Cancery McCancersons. Don't like it? Click back.

I had the first of the five-year hurdles last week: I saw my dentist. Me and my surgical deficit, we went in to the same office and sat in the same chair, but with a different hygienist, one who didn't once have twins kicking me in the face while she worked on my teeth. I sat and looked up at the same goddamned pine trees that I saw when they said they thought I might have cancer, and I waited for a verdict.

Everything is fine, they said. My teeth and gums are really healthy. I need to floss more. There is no evidence of disease.

For anybody else, that would be a milestone, a real one. For me, it's kind of a milestone. It's a milestone that everybody else has created, not knowing that the sort of tumor I had shows up again, usually in a nastier form, after twenty years.

Those of you late to the game should know: five years ago, at forty, I had half my hard palate and all of my soft palate removed due to something called polymorphous adenocarcinoma. Mine was low-grade, leading to the initialism PLGA, and try searching *that* on Google. You'll end up knowing more about golf than you ever wanted to.

When I was diagnosed, the article on Wikipedia was a stub. You could've edited it to add what you knew to help others. There was one paragraph in one textbook about it.

ANYWAY. After a hellish year that you can read about by clicking on the 2010 and 2011 archives, I had a prosthetic that was better than my original mouth. I had no need for nightlights, since I had had enough rads to glow in the dark. I was well-versed in CTs and PETs and MRIs, with and without contrast, and with the recovery process that goes with having bone saws in your head.

In October, I will be officially five years out. The trouble is that five years means, simultaneously, nothing and everything.

In October, it'll be five years since I stood at my kitchen sink and looked out the back window and prayed and wished that I could spend more time gardening.

I haven't spent any more time gardening.

In October, it'll be five years since I called The Brother In Beer with the news that my lump was malignant. He spent the next couple of nights wondering what the hell he was doing so far away.

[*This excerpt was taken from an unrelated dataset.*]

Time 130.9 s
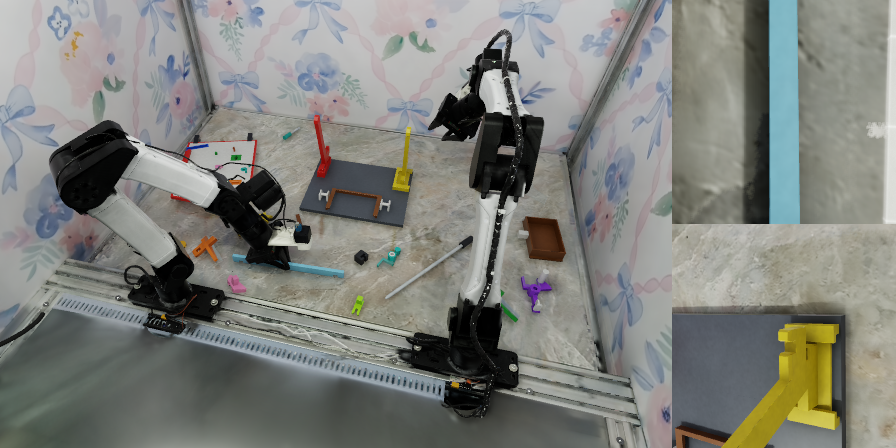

We're together now, and he's The Boyfiend, but I haven't been as present as I should've been.

In October, it'll be five years since Nikki and Lara got really sick, not just big-surgery-and-plastic-shit sick, and had to lose their hair and get irradiated. I never had to do any of that. They were solid as rocks, the both of them, when what I was going through was so much small potatoes.

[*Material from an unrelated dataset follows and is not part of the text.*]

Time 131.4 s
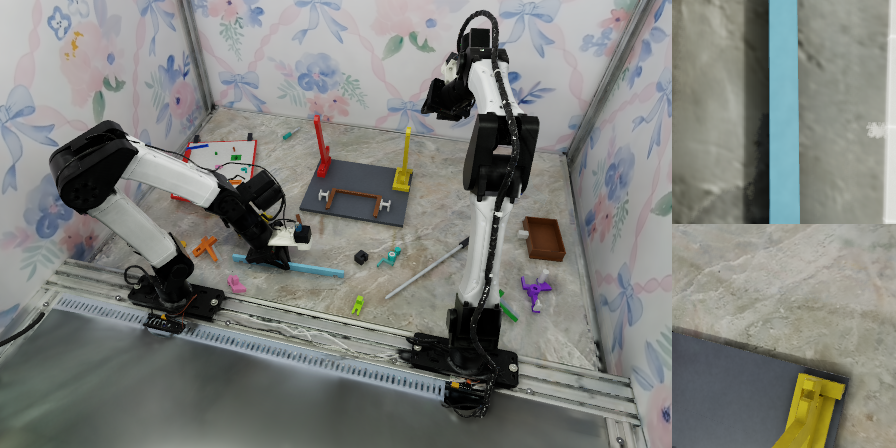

The Boyfiend's father is celebrating his five-year anniversary too, celebrating freedom from a much nastier type of cancer that meant a G-tube and head-and-neck radiation and all the things that go along with that.

Here's the breakdown:

I didn't have a really nasty cancer.

The cancer I did have has a recurrance period way beyond what most people think about. Anything can happen in twenty years, and most things do.

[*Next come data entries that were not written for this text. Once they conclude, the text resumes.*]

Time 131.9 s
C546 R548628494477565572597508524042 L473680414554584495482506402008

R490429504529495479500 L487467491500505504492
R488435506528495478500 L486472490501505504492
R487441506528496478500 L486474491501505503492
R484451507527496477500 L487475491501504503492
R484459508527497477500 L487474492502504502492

Max, the dog who kept me company when I couldn't talk at all, is dead. Mongo is here now. The cat-boys were barely out of kittenhood then, and are now adult cats. One is huge and muscular, the other is sleek and flexible. They'll all be dead by the time I have a real clear checkup. Hell, the guy who did my surgery will have retired by then.

Things have moved on, except they haven't, really.

I realized today that I've internalized this bullshit anniversary. Mostly, I think, because twenty years is too much to think about. If I can make it five years, then maybe I can make it seven, or nine, and eventually forget about what happened, except that I'll still have that Thing I have to put in my mouth to talk. Maybe I can reconcile myself to another fifteen years of wondering if the tumor's come back.

If I think about it as a whole, as in "I have to fear every checkup for the next fifteen years," then I want to fling myself out a window.

I realized today that I've spent the last five years putting things off, vamping 'till ready, because I believe in this five-year mark that means nothing. And now I wonder if I'm going to keep putting shit off for another fifteen years. I hope not.

Wouldn't it be fucking hilarious if my CT or MR shows something growing on a lung? Or my intestines, or liver, or meninges? It would certainly give me something to do, but I'm not sure I'd be grateful.

What do you say when you have nothing to be afraid of, yet you're still afraid?

I never realized until now how much having most of the inside of my head exposed to air had affected me. I'm ashamed: it shouldn't be such a big fucking deal. Lara has gone out and run marathons, for God's sake, and I've just sat here paralyzed, navel-gazing.

Despite all of that, I'm still afraid. I have no reason to be, but I am.